Monday, June 29, 2015

#Microblog Mondays 44


  • Although it has no direct effect on me whatsoever, I was happy to hear about the Supreme Court's ruling on the issue of same-sex last Friday.  (I summed up my feelings on same-sex marriage in this post from October 2008 on my old, pre-infertility blog.)
  • Despite having plenty to do at work, I am feeling decidedly unmotivated today.  I thought a Star$$ caffe mocha would help: nope.
  • Highlights of my weekend: got a massage Friday night and had brunch with my BFF on Sunday.
  • Low points of the weekend: boys were being contrary most of Saturday.  Ugh.
  • It's a four-day week this week!  Yea!  But that means I'd better get to work.

Monday, June 8, 2015

Microblog Mondays #41

Am I the only one who still has moments where she doesn't feel like a real grown-up?

Or maybe it isn't so much that I don't feel like an adult as it is that I don't want to be an adult sometimes?  I don't know.
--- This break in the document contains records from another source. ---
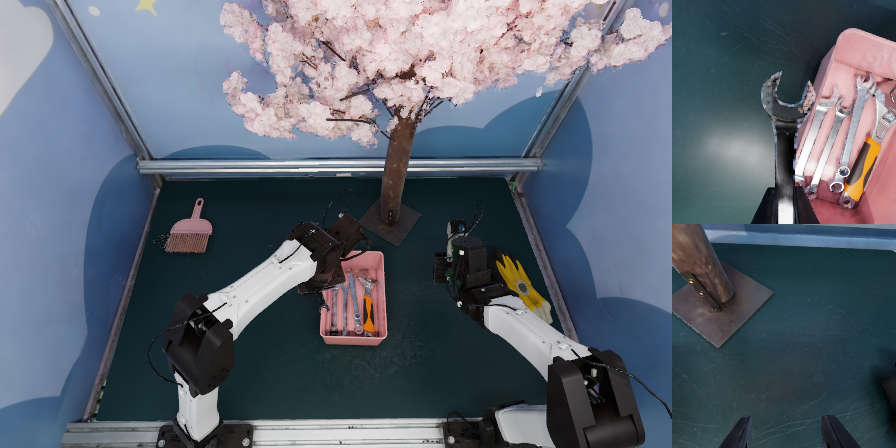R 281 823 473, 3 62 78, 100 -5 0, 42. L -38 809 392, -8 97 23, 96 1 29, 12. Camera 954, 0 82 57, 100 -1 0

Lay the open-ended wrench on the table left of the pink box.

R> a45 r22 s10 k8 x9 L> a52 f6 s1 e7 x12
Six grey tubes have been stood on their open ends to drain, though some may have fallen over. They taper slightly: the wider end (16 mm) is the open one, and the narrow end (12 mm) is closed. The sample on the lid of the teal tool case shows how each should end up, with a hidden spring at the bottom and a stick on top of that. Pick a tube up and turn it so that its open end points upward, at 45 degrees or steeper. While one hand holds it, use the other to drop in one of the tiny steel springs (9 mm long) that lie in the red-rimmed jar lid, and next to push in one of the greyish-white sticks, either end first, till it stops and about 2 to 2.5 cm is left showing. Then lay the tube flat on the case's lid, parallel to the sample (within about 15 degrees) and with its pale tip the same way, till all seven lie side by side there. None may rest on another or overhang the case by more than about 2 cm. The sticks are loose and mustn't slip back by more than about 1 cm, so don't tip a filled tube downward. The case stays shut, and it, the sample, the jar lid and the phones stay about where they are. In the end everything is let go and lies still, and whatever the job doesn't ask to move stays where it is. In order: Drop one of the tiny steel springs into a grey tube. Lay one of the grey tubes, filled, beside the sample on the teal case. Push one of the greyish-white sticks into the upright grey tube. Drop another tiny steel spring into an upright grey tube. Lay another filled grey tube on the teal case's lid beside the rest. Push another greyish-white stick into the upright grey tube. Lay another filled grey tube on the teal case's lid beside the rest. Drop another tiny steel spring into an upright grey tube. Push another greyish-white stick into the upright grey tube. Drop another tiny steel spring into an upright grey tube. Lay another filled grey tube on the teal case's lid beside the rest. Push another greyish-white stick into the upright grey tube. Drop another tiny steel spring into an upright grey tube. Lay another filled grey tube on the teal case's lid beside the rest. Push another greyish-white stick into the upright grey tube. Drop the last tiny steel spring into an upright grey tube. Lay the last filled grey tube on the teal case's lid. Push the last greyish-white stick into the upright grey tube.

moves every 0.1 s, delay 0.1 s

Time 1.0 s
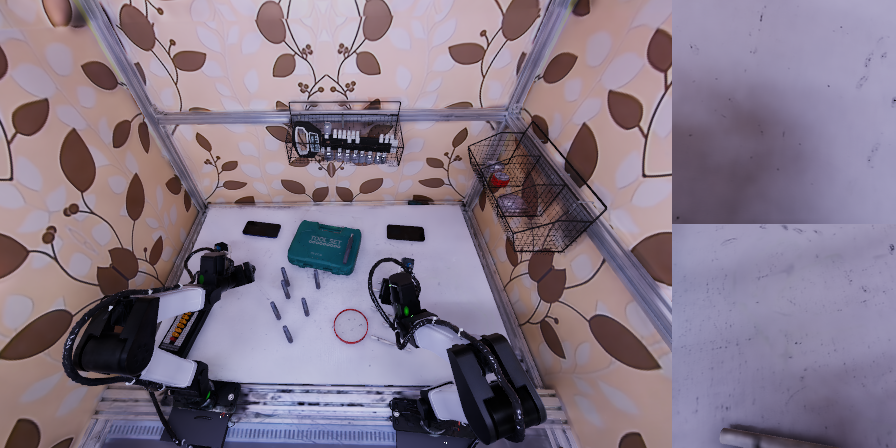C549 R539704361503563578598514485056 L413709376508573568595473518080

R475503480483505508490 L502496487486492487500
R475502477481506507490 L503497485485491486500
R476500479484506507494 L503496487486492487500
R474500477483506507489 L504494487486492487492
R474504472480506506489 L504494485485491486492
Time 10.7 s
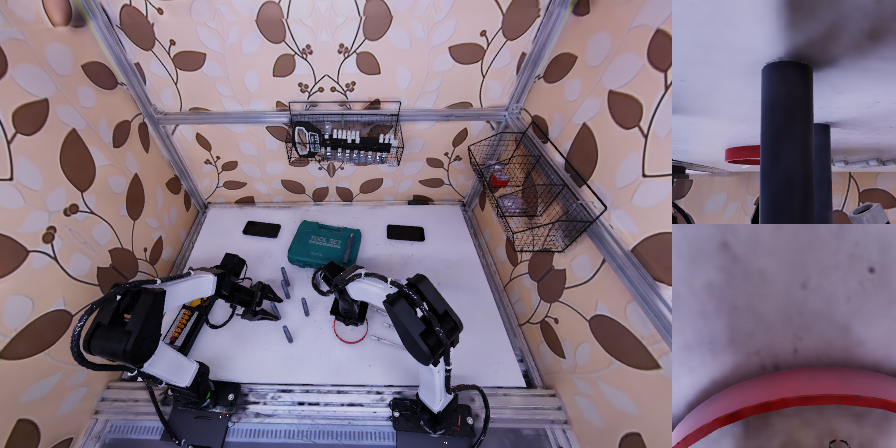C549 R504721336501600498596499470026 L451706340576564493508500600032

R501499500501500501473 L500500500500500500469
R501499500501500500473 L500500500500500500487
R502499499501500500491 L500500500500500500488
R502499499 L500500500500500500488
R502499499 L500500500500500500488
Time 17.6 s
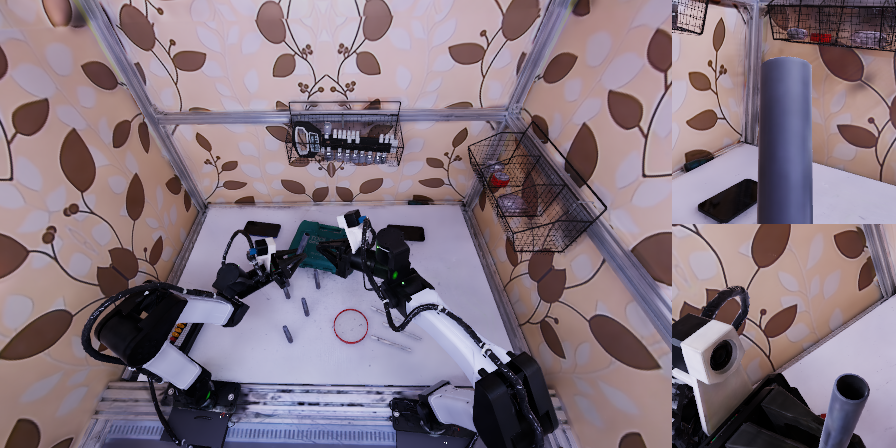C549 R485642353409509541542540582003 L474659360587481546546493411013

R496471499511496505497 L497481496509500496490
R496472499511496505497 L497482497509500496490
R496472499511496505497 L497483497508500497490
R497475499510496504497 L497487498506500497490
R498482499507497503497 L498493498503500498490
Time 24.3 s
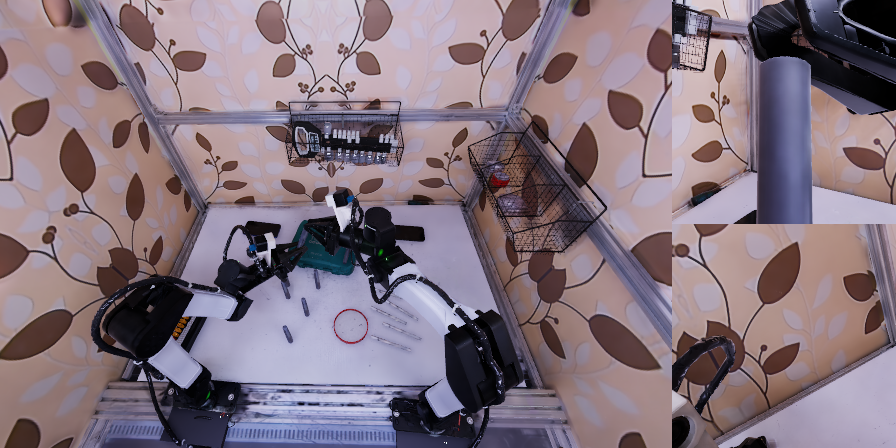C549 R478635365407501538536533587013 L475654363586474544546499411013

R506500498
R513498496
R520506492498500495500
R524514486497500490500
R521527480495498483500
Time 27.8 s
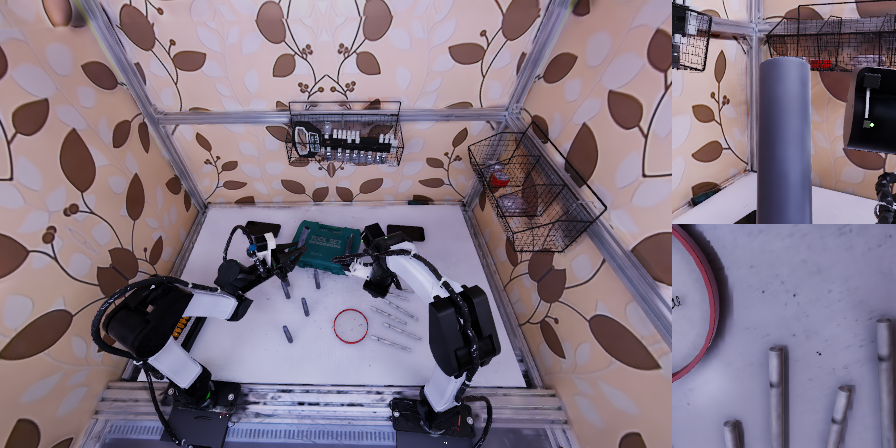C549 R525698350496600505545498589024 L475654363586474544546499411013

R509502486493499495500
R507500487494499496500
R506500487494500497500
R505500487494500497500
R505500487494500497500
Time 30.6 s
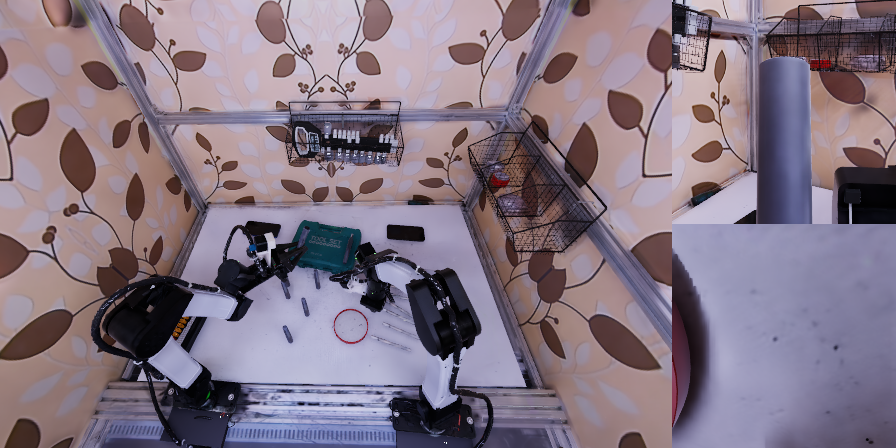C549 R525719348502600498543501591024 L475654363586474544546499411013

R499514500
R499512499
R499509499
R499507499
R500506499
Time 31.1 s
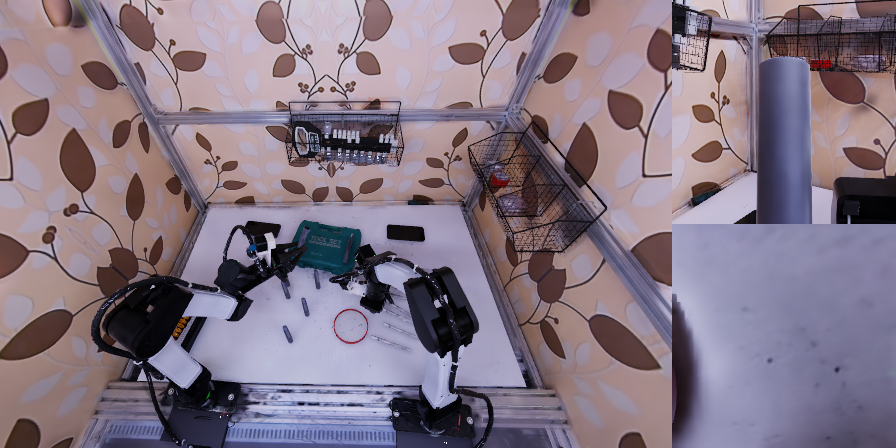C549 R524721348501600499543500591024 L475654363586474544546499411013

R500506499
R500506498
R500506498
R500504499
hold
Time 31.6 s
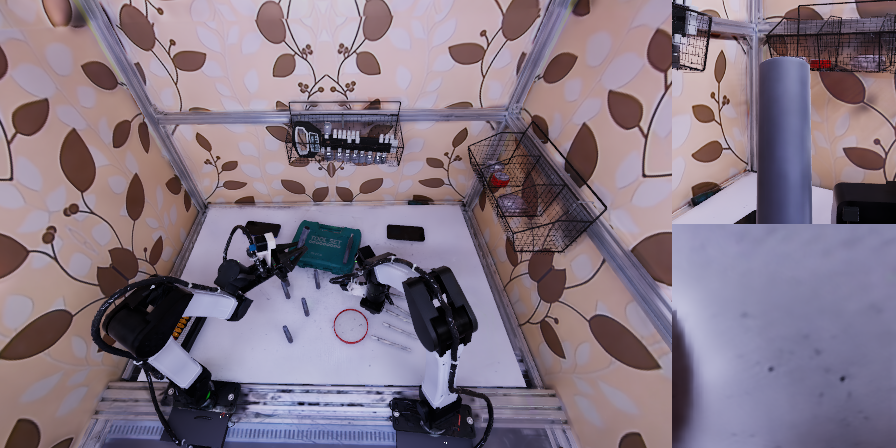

I have been feeling mildly discontented at work for the past month or so.  There are things I like about my career field, and my specific job is pretty good insofar as my boss appreciates me and treats me like an intelligent human being with unique skills and attributes (this is rarer than one might think in my area of practice).

But on the other hand, there are things about my current sphere of practice that are very wearing; my stress levels are constantly at a level that I feel cannot be healthy; despite my best efforts not to, I spend too many hours working and thinking about work every week; and I just don't see myself doing this for the next 20+ years until retirement.

What does it say about me that I am on my second full-fledged professional career and dissatisfied?  I'd like to think that, like the line from the Baz Luhrmann song Everybody Is Free to Wear Sunscreen from the late 1990s, it means I'm an interesting person (remember the lyric "Don't feel guilty if you don't know what you want to do with your life. The most interesting people I know didn't know at 22 what they wanted to do with their lives. Some of the most interesting 40-year-olds I know still don't"?).

But I fear that it actually means something else. . . like I am destined to be perpetually discontent professionally no matter what I do.

I have no idea what the solution to this dilemma is, and I'm too busy today to ponder it further.